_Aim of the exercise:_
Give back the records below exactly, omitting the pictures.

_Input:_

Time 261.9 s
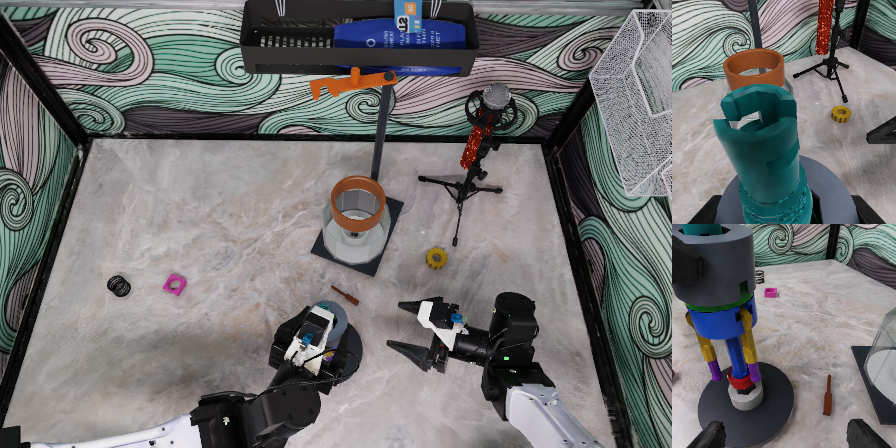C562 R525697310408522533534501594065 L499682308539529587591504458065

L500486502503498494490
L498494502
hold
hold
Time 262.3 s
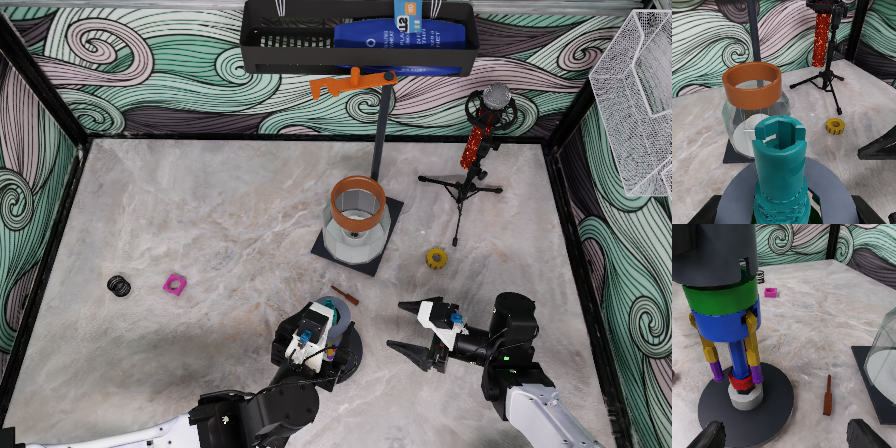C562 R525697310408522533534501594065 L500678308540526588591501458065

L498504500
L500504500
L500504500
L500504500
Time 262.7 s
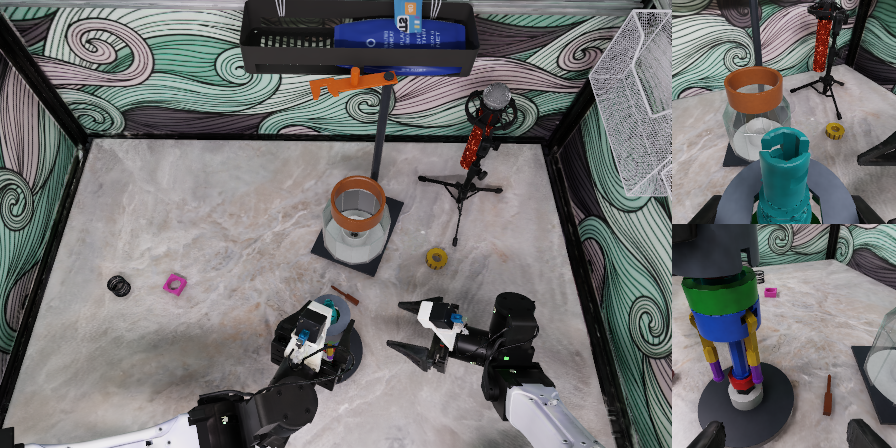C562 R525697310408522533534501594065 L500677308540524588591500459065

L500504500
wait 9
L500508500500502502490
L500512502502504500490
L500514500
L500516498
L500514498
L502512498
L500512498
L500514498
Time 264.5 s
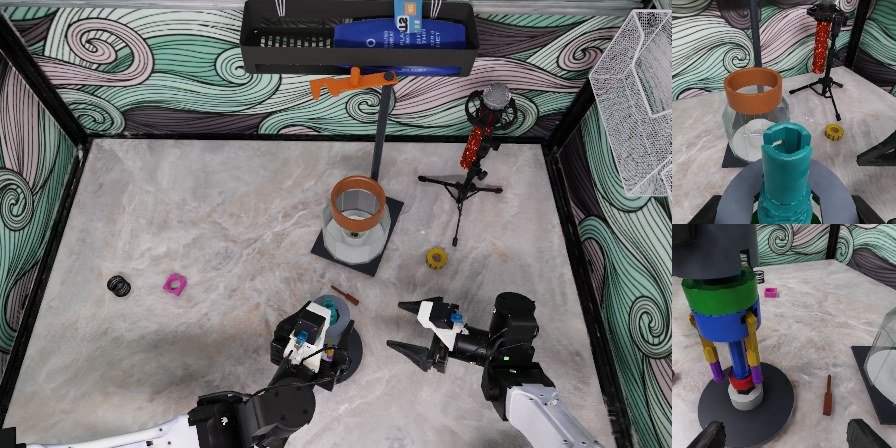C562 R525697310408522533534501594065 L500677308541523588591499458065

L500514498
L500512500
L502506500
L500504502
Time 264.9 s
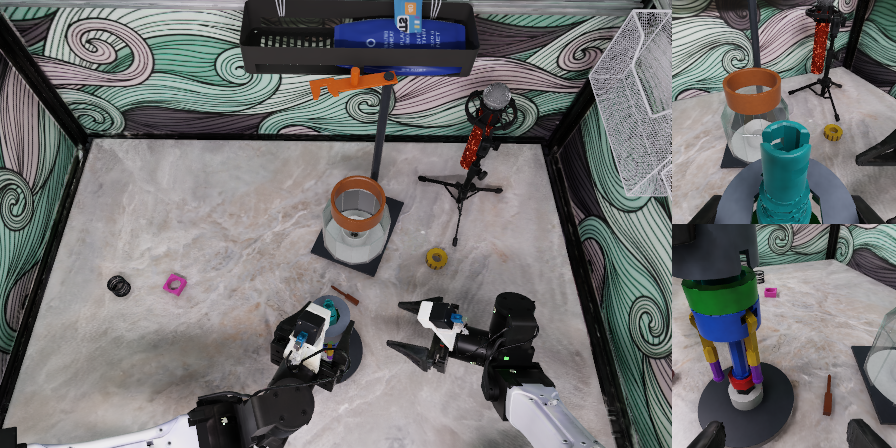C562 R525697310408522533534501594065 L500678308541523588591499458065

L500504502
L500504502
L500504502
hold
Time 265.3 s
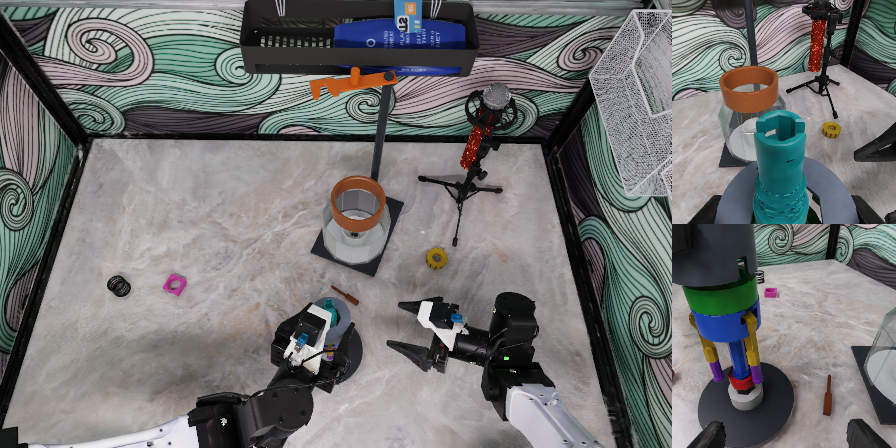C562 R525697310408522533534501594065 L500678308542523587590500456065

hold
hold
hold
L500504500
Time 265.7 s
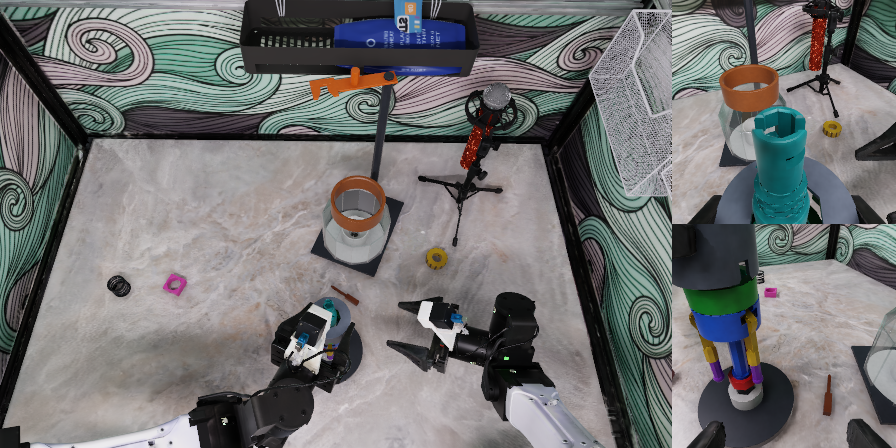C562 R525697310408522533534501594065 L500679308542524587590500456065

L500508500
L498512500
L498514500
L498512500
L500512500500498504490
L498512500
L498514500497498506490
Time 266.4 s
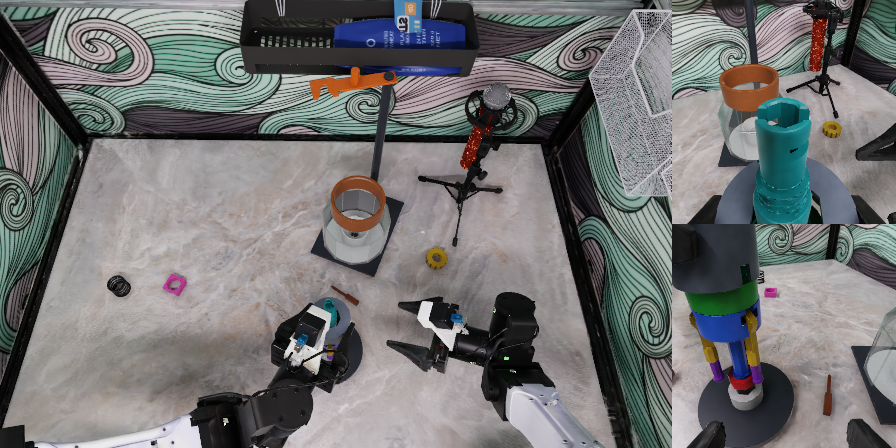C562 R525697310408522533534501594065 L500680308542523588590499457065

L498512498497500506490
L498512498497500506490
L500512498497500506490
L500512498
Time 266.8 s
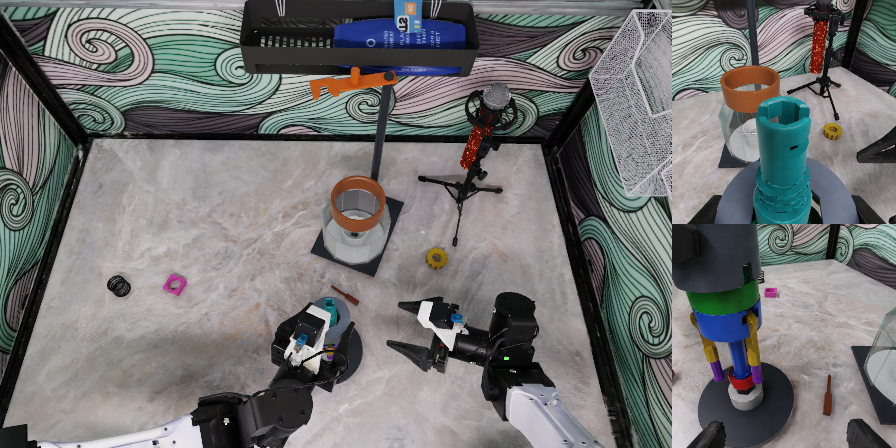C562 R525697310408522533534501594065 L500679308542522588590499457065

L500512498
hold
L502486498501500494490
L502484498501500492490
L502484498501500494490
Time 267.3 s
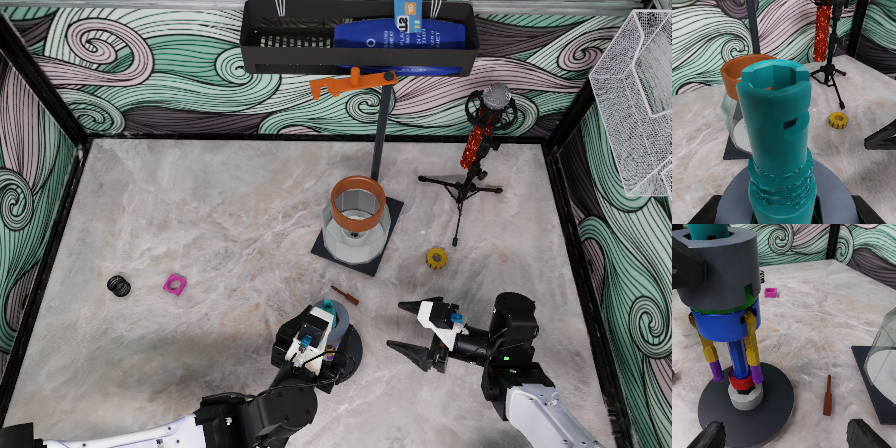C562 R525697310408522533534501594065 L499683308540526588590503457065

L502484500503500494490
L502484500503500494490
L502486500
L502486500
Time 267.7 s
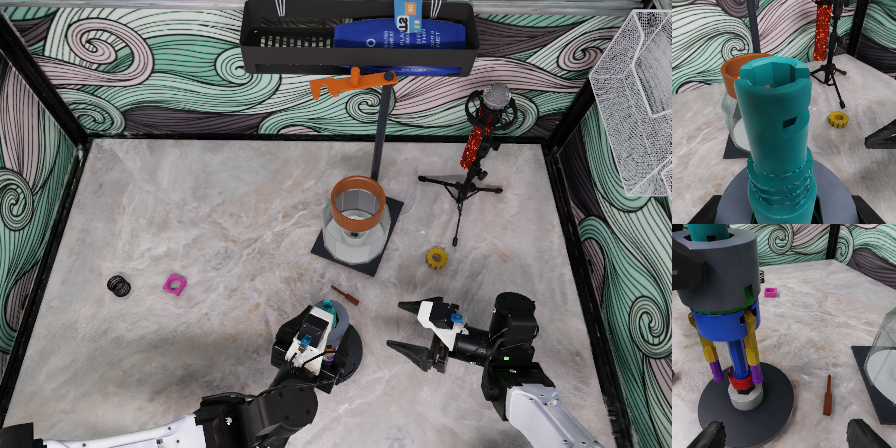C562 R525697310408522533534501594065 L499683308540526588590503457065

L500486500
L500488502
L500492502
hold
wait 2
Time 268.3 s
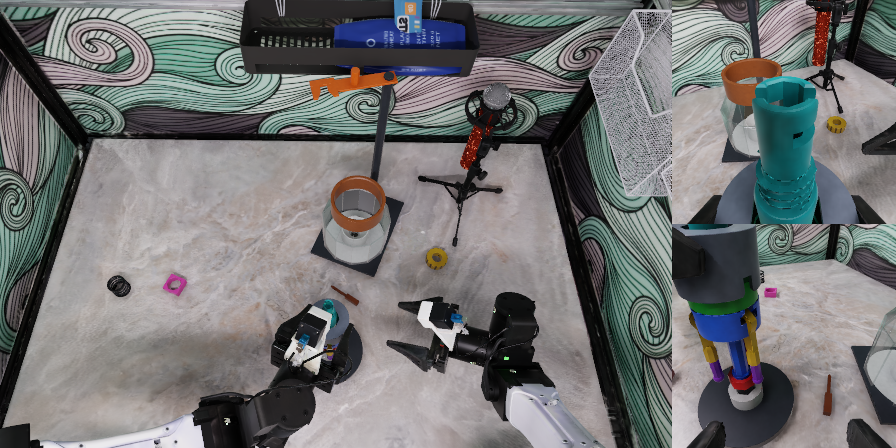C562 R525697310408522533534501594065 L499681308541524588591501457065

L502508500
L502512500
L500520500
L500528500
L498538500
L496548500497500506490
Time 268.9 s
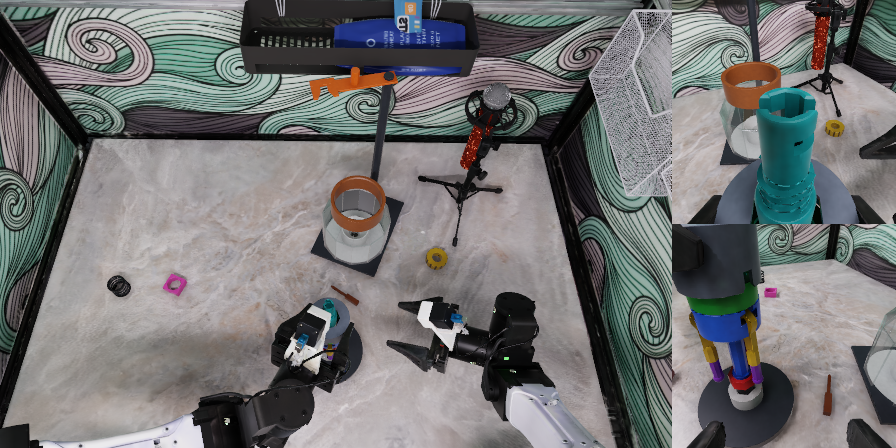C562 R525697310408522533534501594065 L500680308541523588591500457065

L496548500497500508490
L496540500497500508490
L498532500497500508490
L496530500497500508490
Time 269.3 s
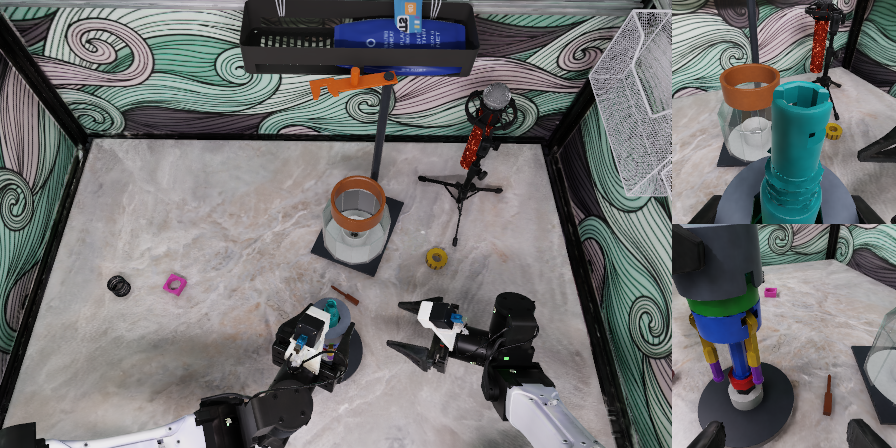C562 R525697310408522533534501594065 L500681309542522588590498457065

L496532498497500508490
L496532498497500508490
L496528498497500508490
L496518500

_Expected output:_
Time 261.9 s
C562 R525697310408522533534501594065 L499682308539529587591504458065

L500486502503498494490
L498494502
hold
hold
Time 262.3 s
C562 R525697310408522533534501594065 L500678308540526588591501458065

L498504500
L500504500
L500504500
L500504500
Time 262.7 s
C562 R525697310408522533534501594065 L500677308540524588591500459065

L500504500
wait 9
L500508500500502502490
L500512502502504500490
L500514500
L500516498
L500514498
L502512498
L500512498
L500514498
Time 264.5 s
C562 R525697310408522533534501594065 L500677308541523588591499458065

L500514498
L500512500
L502506500
L500504502
Time 264.9 s
C562 R525697310408522533534501594065 L500678308541523588591499458065

L500504502
L500504502
L500504502
hold
Time 265.3 s
C562 R525697310408522533534501594065 L500678308542523587590500456065

hold
hold
hold
L500504500
Time 265.7 s
C562 R525697310408522533534501594065 L500679308542524587590500456065

L500508500
L498512500
L498514500
L498512500
L500512500500498504490
L498512500
L498514500497498506490
Time 266.4 s
C562 R525697310408522533534501594065 L500680308542523588590499457065

L498512498497500506490
L498512498497500506490
L500512498497500506490
L500512498
Time 266.8 s
C562 R525697310408522533534501594065 L500679308542522588590499457065

L500512498
hold
L502486498501500494490
L502484498501500492490
L502484498501500494490
Time 267.3 s
C562 R525697310408522533534501594065 L499683308540526588590503457065

L502484500503500494490
L502484500503500494490
L502486500
L502486500
Time 267.7 s
C562 R525697310408522533534501594065 L499683308540526588590503457065

L500486500
L500488502
L500492502
hold
wait 2
Time 268.3 s
C562 R525697310408522533534501594065 L499681308541524588591501457065

L502508500
L502512500
L500520500
L500528500
L498538500
L496548500497500506490
Time 268.9 s
C562 R525697310408522533534501594065 L500680308541523588591500457065

L496548500497500508490
L496540500497500508490
L498532500497500508490
L496530500497500508490
Time 269.3 s
C562 R525697310408522533534501594065 L500681309542522588590498457065

L496532498497500508490
L496532498497500508490
L496528498497500508490
L496518500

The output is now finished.